- Location: Georgia
- Nearest city: Rustavi
- Coordinates: 41°27′11″N 45°01′21″E﻿ / ﻿41.45306°N 45.02250°E
- Area: 34.84 km^{2} (13.45 sq mi)
- Established: 1996
- Governing body: Agency of Protected Areas
- Website: Tbilisi National Park Administration

= Gardabani Managed Reserve =

Protected nature area in Georgia

Gardabani Managed Reserve (გარდაბნის აღკვეთილი) is a protected area in Gardabani Municipality and Marneuli Municipality in Kvemo Kartli region of Georgia. Reserve is located on the left bank of Mtkvari river near the Azerbaijan border at a distance of 39 km from Tbilisi. It protects floodplain forest groves as well as local fauna.
It has been considered to be included into Ramsar Convention list of Wetlands of international importance.
Gardabani Managed Reserve is part of the Georgian protected areas system which also includes Tbilisi National Park, Saguramo Range, Gldani, Martqopi, Gulele.

Reserve offers opportunities for bird watching, animal watching and botanical and ecological tours.

== History ==
Reserve resides in historical region of Kakheti. On Iori Plateau near the Gardabani Managed Reserve numerous archaeological sites of past settlements has been discovered dated back from the Eneolithic period to Early Iron Age. Most prominent cultural monument in this area, the David Gareja monastery complex, is located across the border in the territory of Azerbaijan.

== Flora ==
Reserve floodplain forest main specimens of trees are gray poplar (Populus × canescens), black poplar (Populus nigra), white willow (Salix alba), aspen (Populus tremula), long stalk oak (Quercus longipes), Wych elm (Ulmus glabra) and field elm (Ulmus minor). Shrubs are represented by hawthorn Crataegus heterophylla, tamarisk, cornel (Cornus mas), elder (Sambucus), and butcher's broom (Ruscus aculeatus). Floodplain forest also has variety of lianas such as Clematis, silk vine (Periploca graeca) and common hop (Humulus lupulus). Forest quickly transition into steppe primarily grown with nipplewort (Lapsana).

== Fauna ==
The kingdom of vertebrates is represented in reserve and Mtkvari River by 21 species of fishes, 4 species of amphibians, 4 species of reptiles, 135 species of birds and 26 species of mammals.

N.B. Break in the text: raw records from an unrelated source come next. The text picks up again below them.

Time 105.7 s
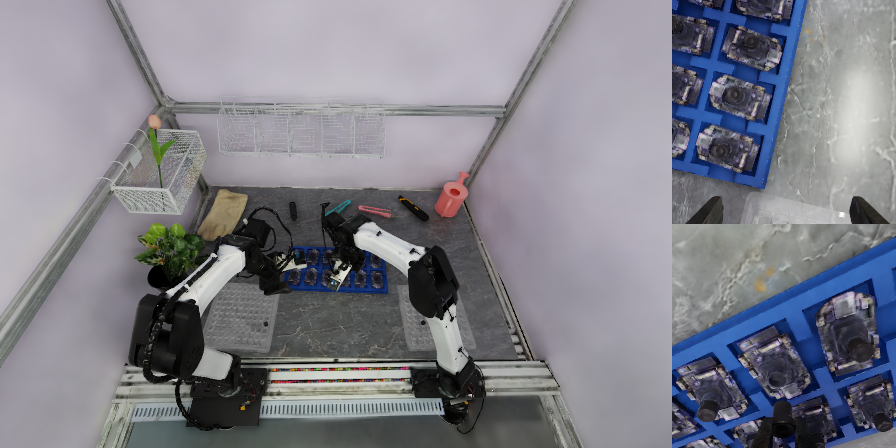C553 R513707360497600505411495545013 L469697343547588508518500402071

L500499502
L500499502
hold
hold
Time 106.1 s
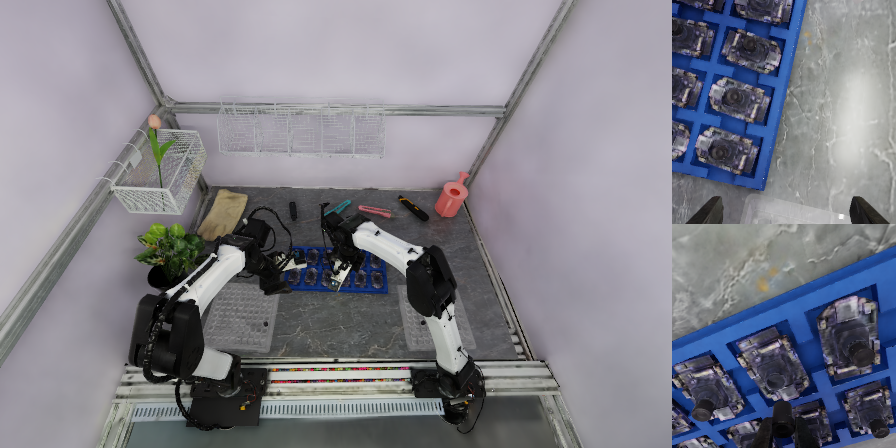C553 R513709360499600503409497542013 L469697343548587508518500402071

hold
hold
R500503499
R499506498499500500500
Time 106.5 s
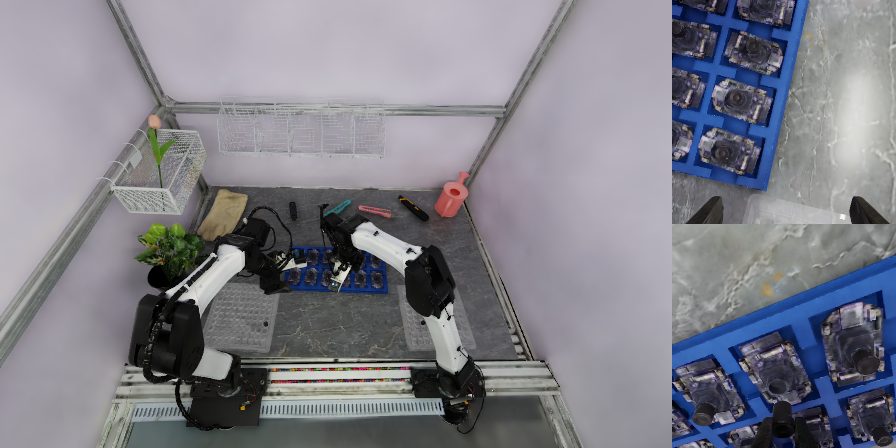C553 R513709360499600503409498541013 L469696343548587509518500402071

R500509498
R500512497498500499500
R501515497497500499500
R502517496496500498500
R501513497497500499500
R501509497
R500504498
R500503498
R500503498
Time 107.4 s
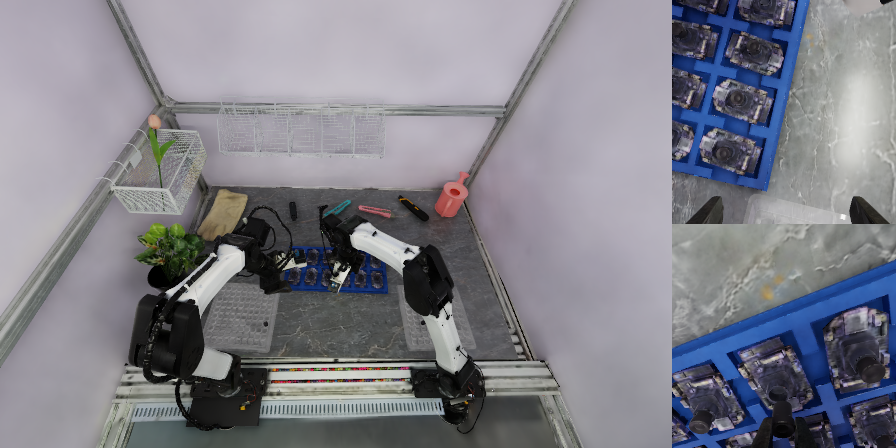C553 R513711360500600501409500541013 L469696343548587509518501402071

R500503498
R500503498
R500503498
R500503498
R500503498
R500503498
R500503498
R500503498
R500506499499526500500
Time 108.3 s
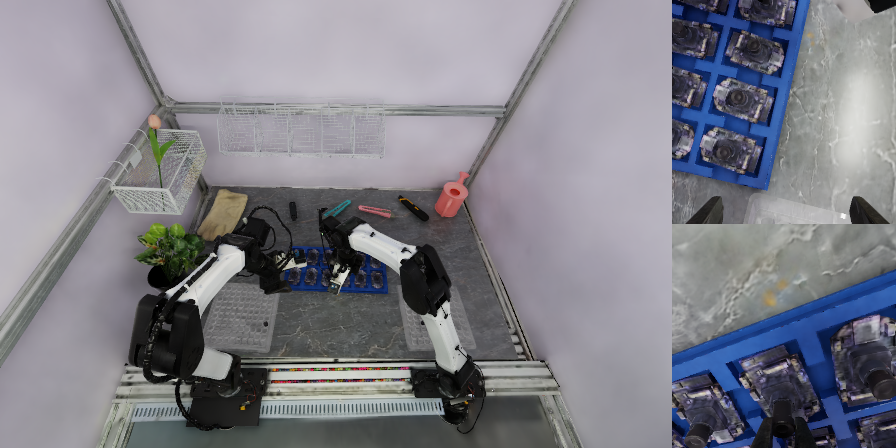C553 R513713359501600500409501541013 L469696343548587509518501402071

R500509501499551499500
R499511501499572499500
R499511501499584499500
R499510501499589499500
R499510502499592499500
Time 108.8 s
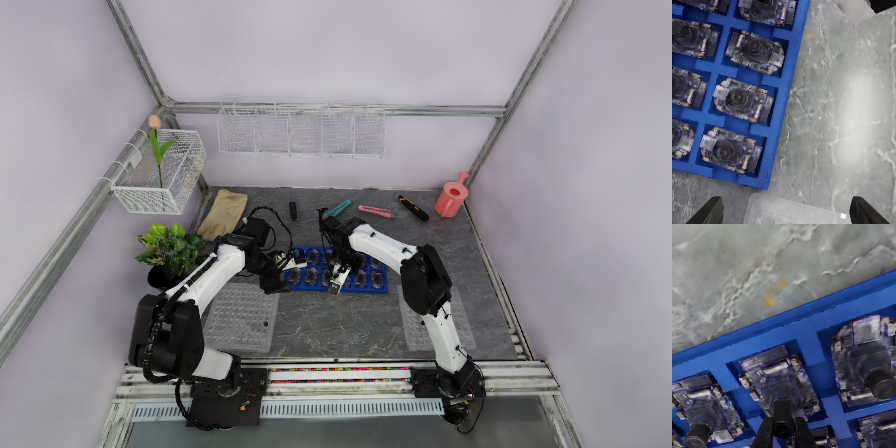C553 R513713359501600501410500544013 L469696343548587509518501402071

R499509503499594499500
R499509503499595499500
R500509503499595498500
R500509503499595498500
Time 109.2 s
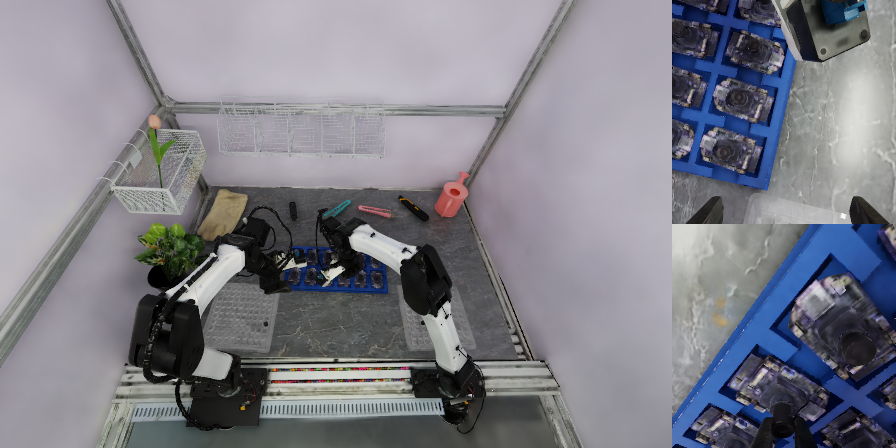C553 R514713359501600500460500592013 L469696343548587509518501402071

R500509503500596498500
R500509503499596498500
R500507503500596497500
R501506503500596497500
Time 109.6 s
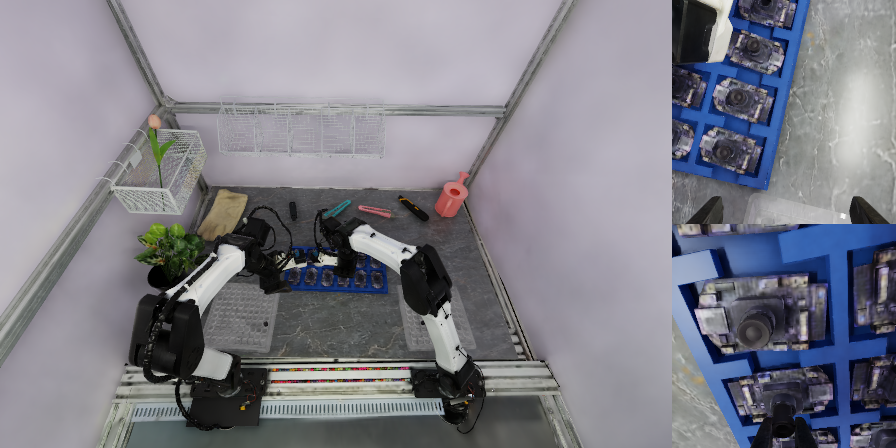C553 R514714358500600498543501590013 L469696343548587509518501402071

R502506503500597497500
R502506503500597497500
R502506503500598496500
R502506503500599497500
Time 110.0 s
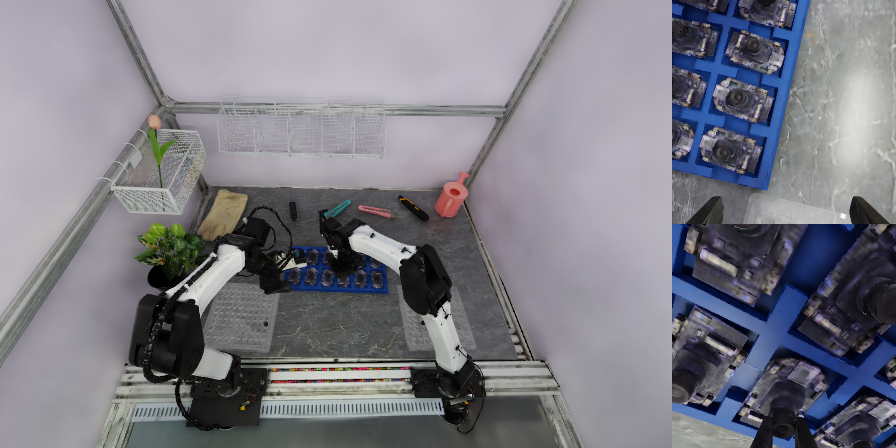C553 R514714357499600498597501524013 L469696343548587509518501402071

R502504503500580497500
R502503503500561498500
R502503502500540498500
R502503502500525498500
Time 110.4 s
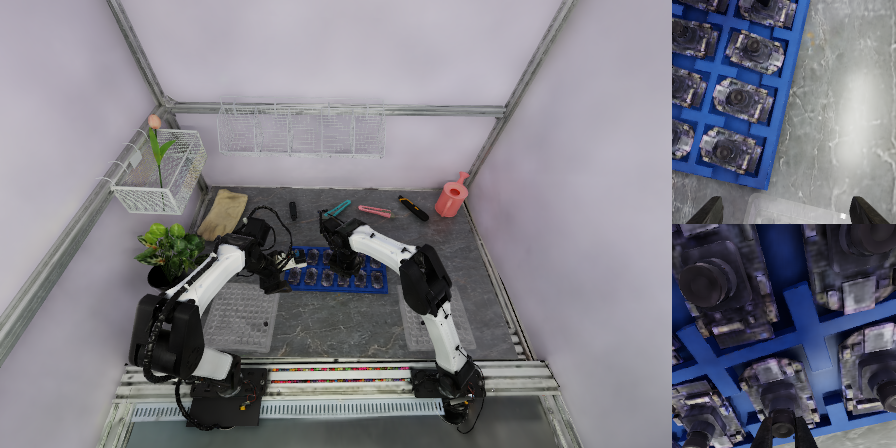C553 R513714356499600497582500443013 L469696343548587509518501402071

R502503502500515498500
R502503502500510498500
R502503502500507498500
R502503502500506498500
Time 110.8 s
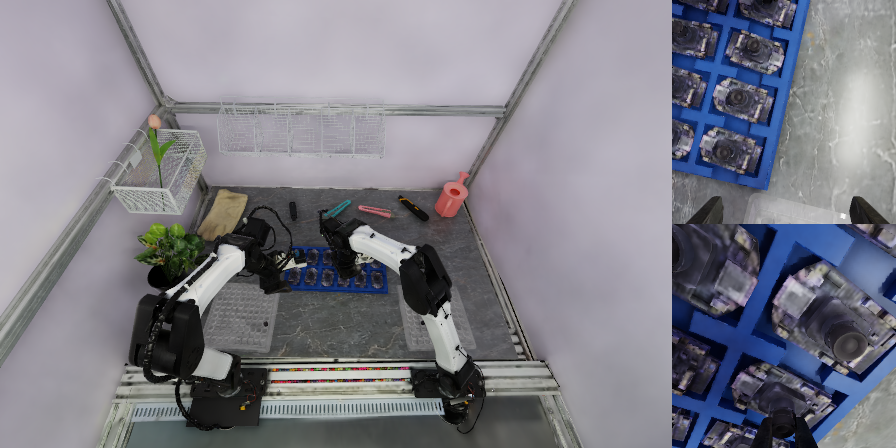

Included into Red List of Georgia is red deer (Cervus elaphus). There are also specimens of other mammals such as wild boar, hare, jackal, red fox, jungle cat, badger, and marten.

Included into Red List of Georgia are species of birds: white-tailed eagle (Haliaeetus albicilla), eastern imperial eagle (Aquila heliaca), Egyptian vulture (Neophron percnopterus), greater spotted eagle (Aquila clanga), Levant sparrowhawk (Accipiter brevipes) and saker falcon (Falco cherrug).
There are also specimens of hoopoe, magpie, common blackbird (Turdus merula), chaffinch, European goldfinch (Carduelis carduelis) and nightingale.

Included into Red List of Georgia are species of fish: Wels catfishes (Silurus glanis), Black Sea roach (Rutilus frisii) and Aral spined loach (Sabanejewia aurata). There are also silver bream (Blicca bjoerkna transcaucasica) and many carps (Cyprinus carpio), common breams (Abramis brama), Caucasian goby (Ponticola constructor), and common barbel (Barbus barbus).

Reptiles represented by several species of lizards and by Greek tortoises, and also variety of snakes: vipers, grass snakes, and four-lined snake (Elaphe quatuorlineata).